Commerce determined that class E shares are entitled to such share distributions, because FESILVEN’s Articles of Incorporation “state that each class of share is subject to identical terms and conditions, subject to specific enumerated exceptions.” Remand Determination at 6. Evidence on the record reveals FESILVEN allocated retained profit through a distribution of additional shares to all classes of shareholders in fiscal years 1987,1988, and 1989, years prior to the issuance of class E shares. (See Remand Determination at 5; FESILVEN’s Remand Questionnaire Resp. of 2/10/95, Conf. Doc. 2, at Ex. 4, 5, 7,10.) Evidence on the record further shows FESILVEN revalued its fixed assets in 1991 to account for inflation, and subsequently issued class E shares on a pro rata basis to reflect that increase in book value. (See FESILVEN’s Remand Questionnaire Resp. Of 2/10/95, Remand Pub. Doc. 6, at 5-6.) Moreover, the court finds no evidence in the record that indicates the right of first refusal enjoyed by existing shareholders would impede the class E shareholders from any potential return from FESILVEN’s share distribution policies.

However, Plaintiffs claim that no evidence demonstrates that class E shares will actually receive such share distributions. (See Pis.’ Remand Br. at 19.) Plaintiffs also assert that even if class E shares were entitled to additional share distributions, Commerce did not examine whether such benefits would be sufficient to equal the expected return of a reasonable private investor. See id. FESILVEN acknowledges that “[tjhere is no specific discussion in the Articles of Incorporation regarding the allocation of * * * undistributed profits through the issuance of additional shares.” (FESILVEN’s Supplemental Questionnaire Response of 2/28/95, Remand Pub. Doc. 14, at 2.) FESILVEN claims that the capitalization of profits through the distribution of new shares is comparable to providing dividends. FESILVEN further claims, in essence, that since the Articles of Incorporation provide that “[d]ividends on each share will be distributed among the shareholders in proportion to paid-in capital, ” all shareholders, including class E shareholders, enjoy equal rights *1504to receive additional shares. Id. at 2-3. Commerce also adopted this reasoning. See Remand Determination at 18-19.
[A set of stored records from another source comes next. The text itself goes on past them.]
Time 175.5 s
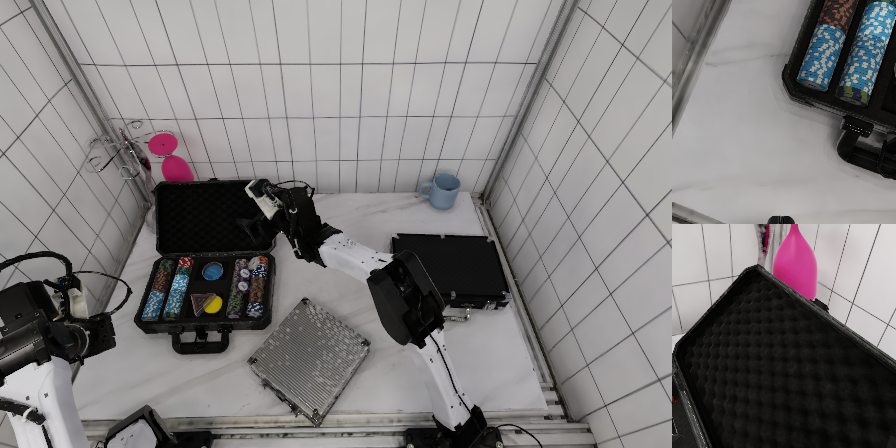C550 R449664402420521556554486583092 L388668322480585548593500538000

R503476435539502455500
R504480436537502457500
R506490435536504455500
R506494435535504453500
As the discussion, supra, regarding Clause 7 shows, there is no evidence that class E shares will receive dividends. The argument that class E shares are entitled to additional share distributions because they are comparable to dividends, and the Articles of Incorporation provide that all shares are entitled to dividends, is therefore unconvincing. While the record does reveal that prior classes received additional share distributions, those prior classes also explicitly had rights to dividends. Under the terms of the Articles of Incorporation, class E shares are precluded from receiving dividends. The court therefore finds Commerce’s determination that class E shareholders would not be deprived of capital gains due to any resale restrictions or conditions to be unsupported by substantial evidence on the administrative record.

Conclusion

The court finds Commerce’s determination that (1) class E shareholders would not be deprived of capital gains due to any resale restrictions or conditions and (2) class E shares are entitled to receive dividend and liquidation distributions to be unsupported by substantial evidence on the record. Therefore, the court holds that Commerce’s determination that the purchase of class E shares in 1991 was consistent with commercial considerations to be unsupported by substantial evidence on the administrative record. The court remands this action to Commerce to determine the appropriate countervailing duty for GOV’s equity infusion into FESILVEN in 1991.